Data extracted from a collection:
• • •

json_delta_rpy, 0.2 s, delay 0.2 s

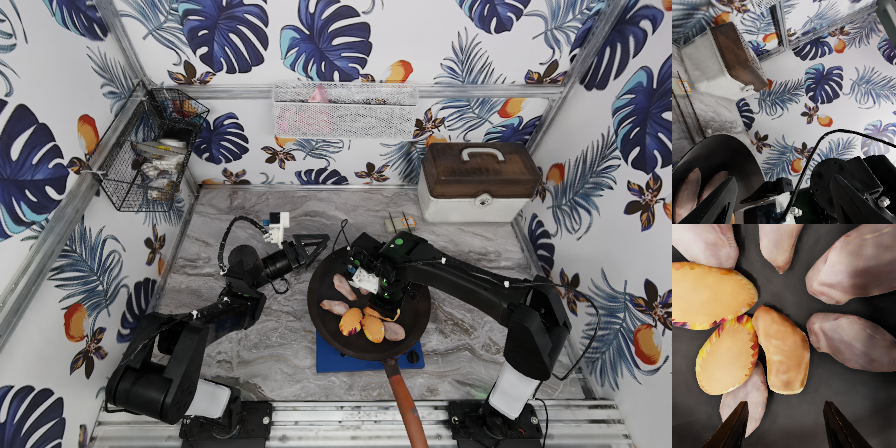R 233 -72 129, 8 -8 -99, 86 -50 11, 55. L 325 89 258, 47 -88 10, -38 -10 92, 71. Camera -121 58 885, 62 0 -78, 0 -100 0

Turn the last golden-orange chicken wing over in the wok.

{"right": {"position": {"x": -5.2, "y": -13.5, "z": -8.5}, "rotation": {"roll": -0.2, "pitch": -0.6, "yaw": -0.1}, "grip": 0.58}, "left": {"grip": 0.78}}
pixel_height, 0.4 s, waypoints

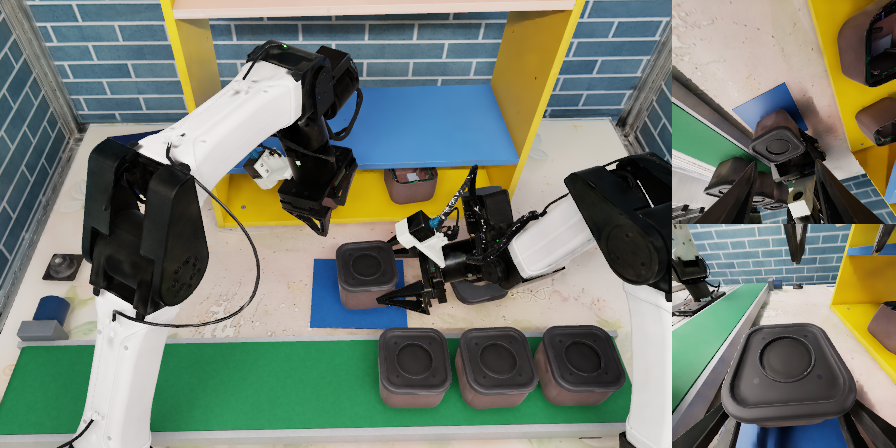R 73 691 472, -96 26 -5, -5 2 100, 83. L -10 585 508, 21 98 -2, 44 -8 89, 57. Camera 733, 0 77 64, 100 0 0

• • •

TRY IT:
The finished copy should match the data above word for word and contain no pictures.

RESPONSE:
json_delta_rpy, 0.2 s, delay 0.2 s

R 233 -72 129, 8 -8 -99, 86 -50 11, 55. L 325 89 258, 47 -88 10, -38 -10 92, 71. Camera -121 58 885, 62 0 -78, 0 -100 0

Turn the last golden-orange chicken wing over in the wok.

{"right": {"position": {"x": -5.2, "y": -13.5, "z": -8.5}, "rotation": {"roll": -0.2, "pitch": -0.6, "yaw": -0.1}, "grip": 0.58}, "left": {"grip": 0.78}}
pixel_height, 0.4 s, waypoints

R 73 691 472, -96 26 -5, -5 2 100, 83. L -10 585 508, 21 98 -2, 44 -8 89, 57. Camera 733, 0 77 64, 100 0 0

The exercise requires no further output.